For a couple of days last summer, smoke from the forest fires that were ravaging British Columbia swaddled the city of Vancouver. The truly devastating scenes were occurring around Pemberton where the fire was wreaking havoc, but the visible manifestation in the metropolitan area was unsettling. There was something apocalyptic about the normally yellow sun replaced by a glowing orange yolk sitting ominously in the sky, and the sandpaper scratch of the throat trying desperately to resist the air.
It was comforting when the sky returned to its normal hue a few days later and awareness of the fires diminished, even if they continued to rage unabated. When situations like this occur, there is always conversation and query around the devastation, but in the Internet age, there are so many methods of response that serve the purpose of reaction. Before the smoke had cleared away, some measure of the destruction and degree had already been catalogued online, a response that seemed to move more quickly than wildfire.

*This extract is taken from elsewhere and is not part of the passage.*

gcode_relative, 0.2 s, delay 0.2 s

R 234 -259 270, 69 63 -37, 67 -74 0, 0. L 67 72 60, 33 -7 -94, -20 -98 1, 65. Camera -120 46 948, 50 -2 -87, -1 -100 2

There are few things that sum up the need for quick reaction like the image macro. First appearing in 2007 on the website Something Awful, the image macro – more commonly known as the meme – superimposes a picture with text for ironic or comedic effect. In times that insist we acknowledge or respond to every aspect of pop culture, from ISIS to Game Of Thrones, the image macro has become a viral phenomenon.
Whether it’s LOLcats or Good Guy Greg, the idea of an image macro instantly garnering a laugh or share is understandable because they’re funny and ironic (and one never really tires of Grumpy Cat). It makes sense that this modern mechanism of response is there to embrace culture as well as lampoon it. But, while humour is often necessary, its quick application seems to supersede other more appropriate means of response. Unfortunately, with image macros and their like – from Tweets to YouTube rants – immediate reaction is necessary in order for them to have any cultural impact.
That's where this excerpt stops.